Studies of the SCN--the circadian pacemaker

In the early 1980s, Takahashi and Menaker studied the bird pineal gland culture system in vitro to understand circadian oscillations, and they demonstrated that the suprachiasmatic nucleus (SCN) of the hypothalamus, [9] which had been identified as the control center for circadian rhythms in mammals, played the same role in birds. [10] The authors also collaborated with DeCoursey and used hamsters to demonstrate that the photoreceptor system responsible for entrainment of circadian rhythms is different from that of the visual system. [11]

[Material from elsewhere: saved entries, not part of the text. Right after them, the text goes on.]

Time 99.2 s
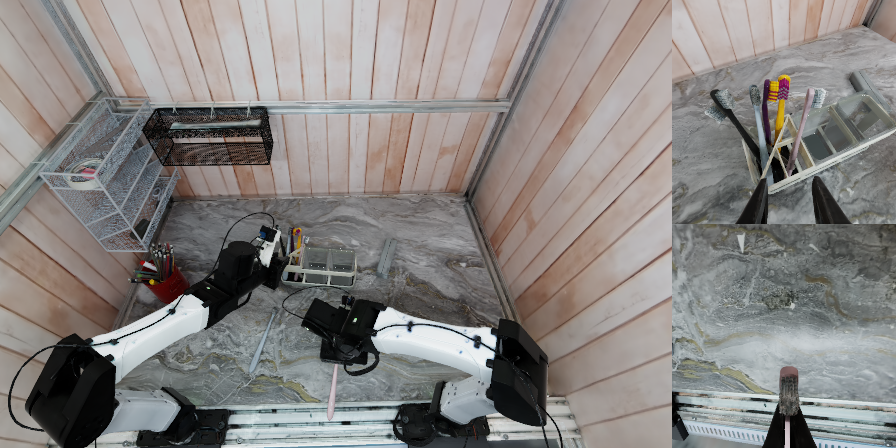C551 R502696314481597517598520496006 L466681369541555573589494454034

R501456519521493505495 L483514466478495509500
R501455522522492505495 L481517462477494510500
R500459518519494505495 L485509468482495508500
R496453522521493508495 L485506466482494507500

In 2010 Takahashi, Buhr, and Yoo examined the potential of temperature fluctuations to entrain biological oscillators. The finding that the master circadian pacemaker, a robust oscillator which is typically only entrained by environmental light/dark cycles, was also capable of entraining to temperature fluctuations when isolated in vitro indicates that temperature resetting is a fundamental property of all mammalian clocks and likely works through a highly conserved mechanism in all mammalian cells. This also suggests that body temperature rhythms, as controlled by the SCN in homeothermic mammals, is a potential mechanism through which the master clock may synchronize circadian oscillators within tissues throughout the body. [12]

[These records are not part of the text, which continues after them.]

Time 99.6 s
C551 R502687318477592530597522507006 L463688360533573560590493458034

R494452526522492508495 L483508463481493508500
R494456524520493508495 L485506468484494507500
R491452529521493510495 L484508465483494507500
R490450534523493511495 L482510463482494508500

Studies of circadian properties of mammalian clock genes

Takahashi's research has led to many developments in understanding how the circadian clock of mammals affects physiology and relationships with the environment. In 1993, Takahashi and Michael Greenberg studied the mechanisms of mammalian suprachiasmatic nuclei entrainment to environmental light cycles. They explored the relationship between phosphorylated cyclic adenosine monophosphate response element binding protein (CREB) and c-fos transcription, a protein previously indicated as a component of the photic entrainment pathway. [13] Using immunoprecipitation, Takahashi and Greenberg were able to show that light induced CREB phosphorylation occurs only during the subjective night. [14] Given that CREB has been shown to regulate c-fos transcription in PC12 pheochromocytoma cells, [15] Takahashi and Greenberg were able to conclude that phosphorylation of CREB in the SCN may play an important role in mammalian photic entrainment. [14]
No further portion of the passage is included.